The main driver script for performing the search. It read command line arguments and performs random structure generation and runs DFT calculations in serial, and stop until the specified number of structure has been generated. Because the search is embarrsingly parallel, one can just launch as many airss.pl as they like to occupy all computational resources. For example, to sample 800 structure using 128 cores, one can launch 8 airss.pl script each using 16 cores and sampling 100 structures. The result of airss.pl are saved in the SHELX format with suffix res. These files contains both the crystal structure and the calculated quantities. While DISP does not use this script directly, it is recommanded that the user familiarise themselves with operating AIRSS using it.

cryan

A tool to analyse the relaxed structures. It can be used to rank structures according to energy as well as eliminating nearly identical structures and extracting species-wise minimum distances. It also has many other advanced features as such decomposing a structure into modular units.

cabal

A tool for convert different file formats. It is used internally by various scripts. One very useful feature is to convert file into SHELX format so they can be processed by cryan.

castep_relax

This is script supplied by the airss package. The main idea is to restart the DFT calculations every certain number of geometry step, in order to update the basis set when running in the fixed basis set mode with variable unit cell.
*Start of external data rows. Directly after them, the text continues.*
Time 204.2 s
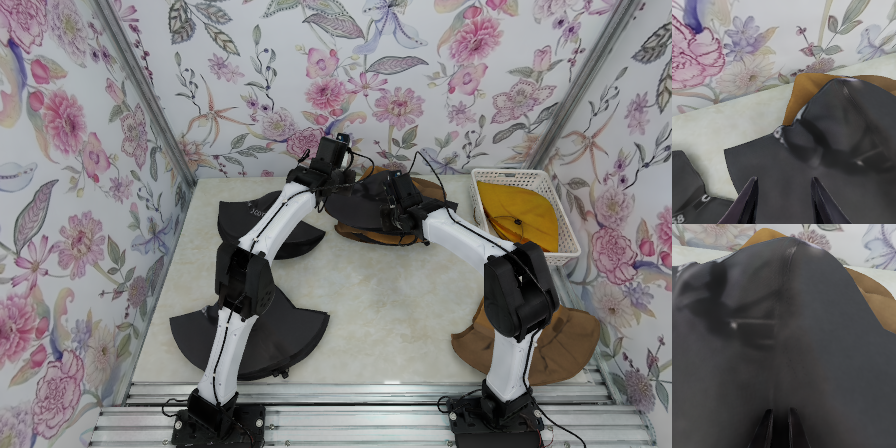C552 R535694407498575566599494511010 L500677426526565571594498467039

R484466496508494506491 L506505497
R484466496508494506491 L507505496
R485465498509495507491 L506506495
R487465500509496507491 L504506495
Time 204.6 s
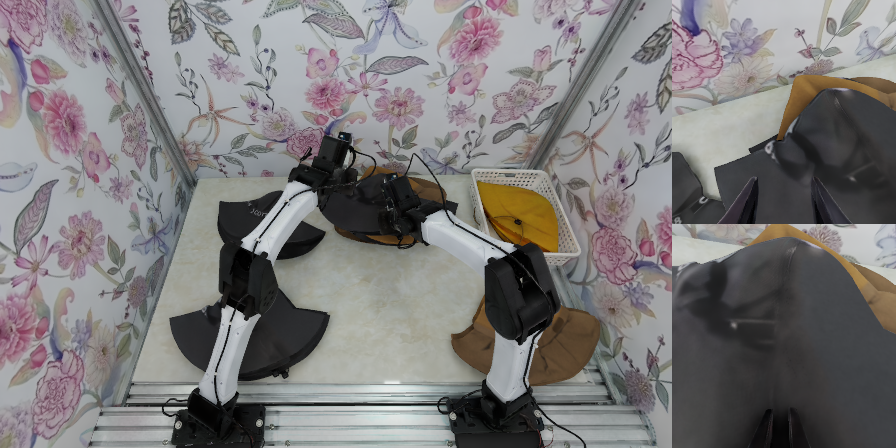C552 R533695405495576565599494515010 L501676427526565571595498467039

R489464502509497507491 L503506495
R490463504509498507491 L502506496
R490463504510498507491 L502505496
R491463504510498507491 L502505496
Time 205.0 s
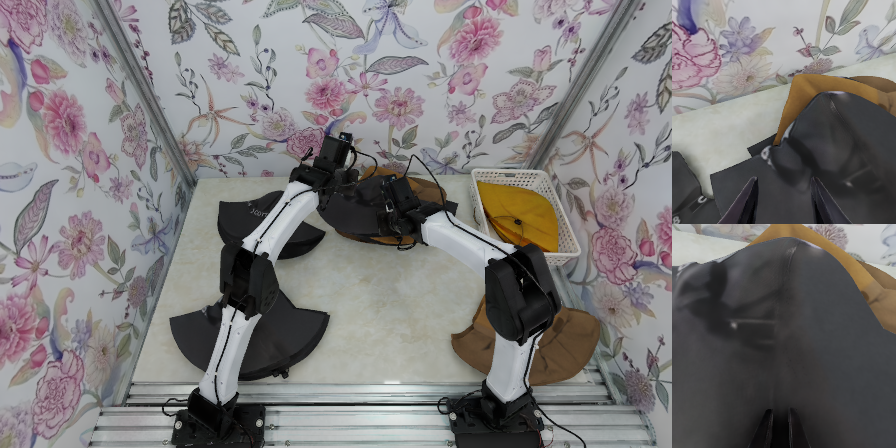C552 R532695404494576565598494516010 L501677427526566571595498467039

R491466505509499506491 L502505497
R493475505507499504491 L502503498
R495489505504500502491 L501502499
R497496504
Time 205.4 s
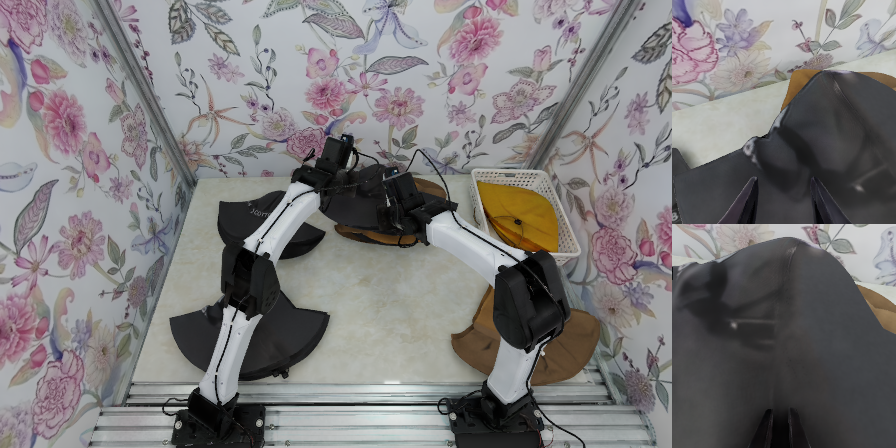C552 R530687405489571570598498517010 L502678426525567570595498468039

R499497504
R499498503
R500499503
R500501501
By default, the script does several restarts with very small number of ionic steps, as it is expected that the volume could change significantly in the very begining. Afterwards, the geom_max_iter setting in the param is respected. The optimisation is terminated if CASTEP reports that the optimization is successful in two consecutive restats, of if the maximum number of steps has been reached.

The input syntax is:

castep_relax <maxit> <exe> <sim> <symm> <seed>

These arguments are explained as below:

  • <maxit>: The maximum total number of geometry optimisation steps among all restarts. The optimisation is assumed to be finished if this number of steps has been reached.
  • <exe>: The launch command for running CASTEP, including the MPI launch command and its arguments.
  • <sim>: Aswitch to enable check if the same structure has been found before. It should be disabled by setting it to 0 in DISP, as each calculation is run under a different directory.
  • If the <symm> switch is set to 1 the structure will be symmetrised on-the-fly during the restarts. It is typically turned off.
  • <seed>: The name of the seed for CASTEP.